Passage
Cut off thine heare, O Ierusalem, and cast it away, and take vp a complaint on the hie places: for the Lord hath reiected and forsaken the generation of his wrath.
Cut off thine heare, O Ierusalem, and cast it away, and take vp a complaint on the hie places: for the Lord hath reiected and forsaken the generation of his wrath.
Jeremiah 7:27 Therefore shalt thou speake al these words vnto them, but they will not heare thee: thou shalt also crie vnto them, but they will not answere thee.
Jeremiah 7:28 But thou shalt say vnto them, This is a nation that heareth not the voice of the Lord their God, nor receiueth discipline: trueth is perished, and is cleane gone out of their mouth.
Jeremiah 7:29 Cut off thine heare, O Ierusalem, and cast it away, and take vp a complaint on the hie places: for the Lord hath reiected and forsaken the generation of his wrath.
Jeremiah 7:30 For the children of Iudah haue done euill in my sight, sayth the Lord: they haue set their abominations in the House, whereupon my Name is called, to pollute it.

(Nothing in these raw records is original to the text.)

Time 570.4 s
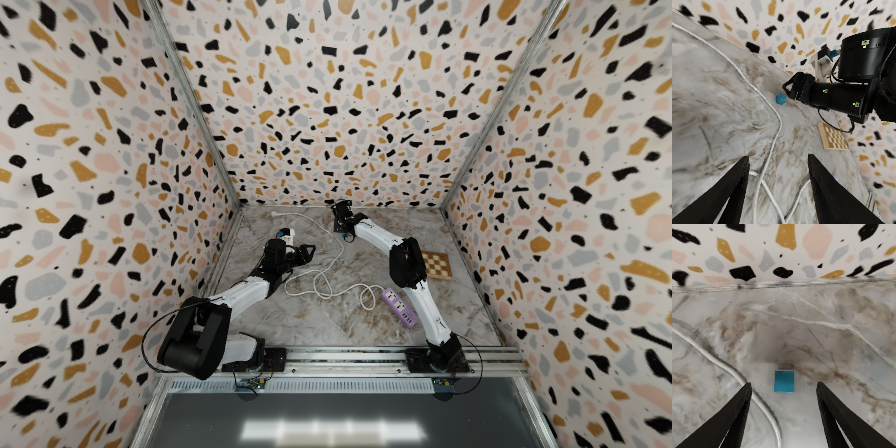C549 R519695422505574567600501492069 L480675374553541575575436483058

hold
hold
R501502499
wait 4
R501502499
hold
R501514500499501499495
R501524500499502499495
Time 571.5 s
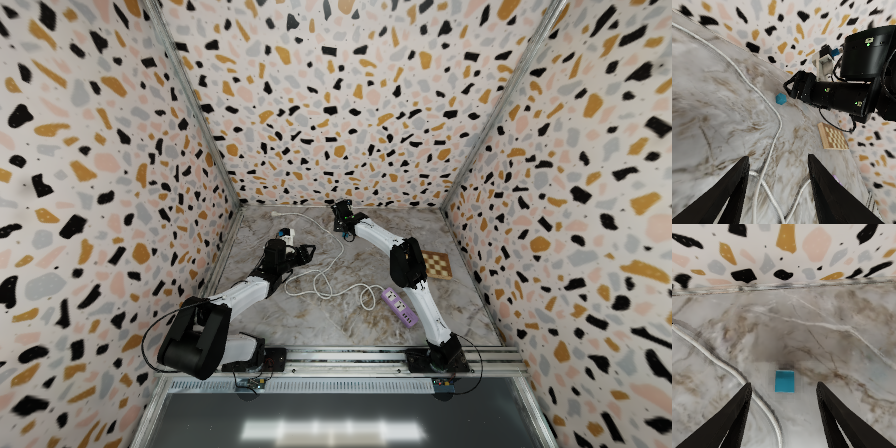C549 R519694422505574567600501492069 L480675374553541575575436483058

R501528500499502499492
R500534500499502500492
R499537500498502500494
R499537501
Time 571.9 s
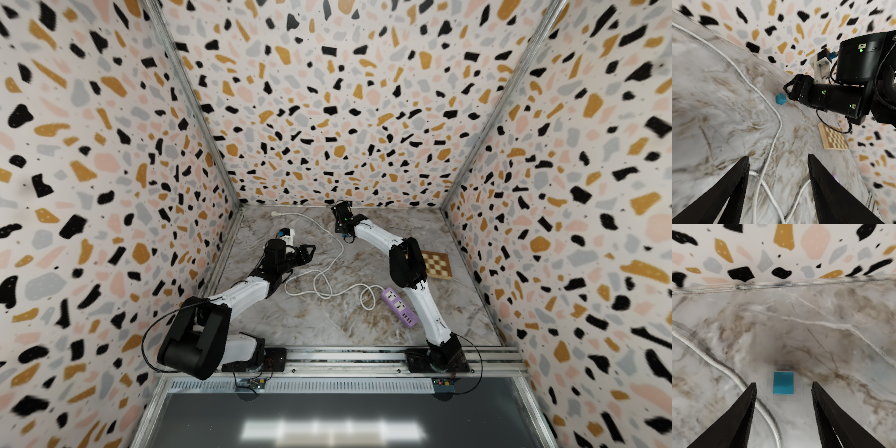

Jeremiah 7:31 And they haue built the hie place of Topheth, which is in the valley of Ben-Hinnom to burne their sonnes and their daughters in the fire, which I commanded them not, neither came it in mine heart.
The verse centers on "thine", "heare", "ierusalem", "cast", "away", "take", "complaint", and "places". It is saying that the verse draws attention to "thine" and "heare", so its meaning should be read from those terms before moving to application.
The nearby context moves from verse 28's "But thou shalt say vnto them This..." into verse 30's "For the children of Iudah haue done...", so "thine" and "heare" belong inside that flow. In Jeremiah context, the local focus is covenant, worship, and faithfulness.
A plain takeaway is to answer the verse's own emphasis on "thine" and "heare" with trust shaped by these words, not by a vague optimism outside the passage.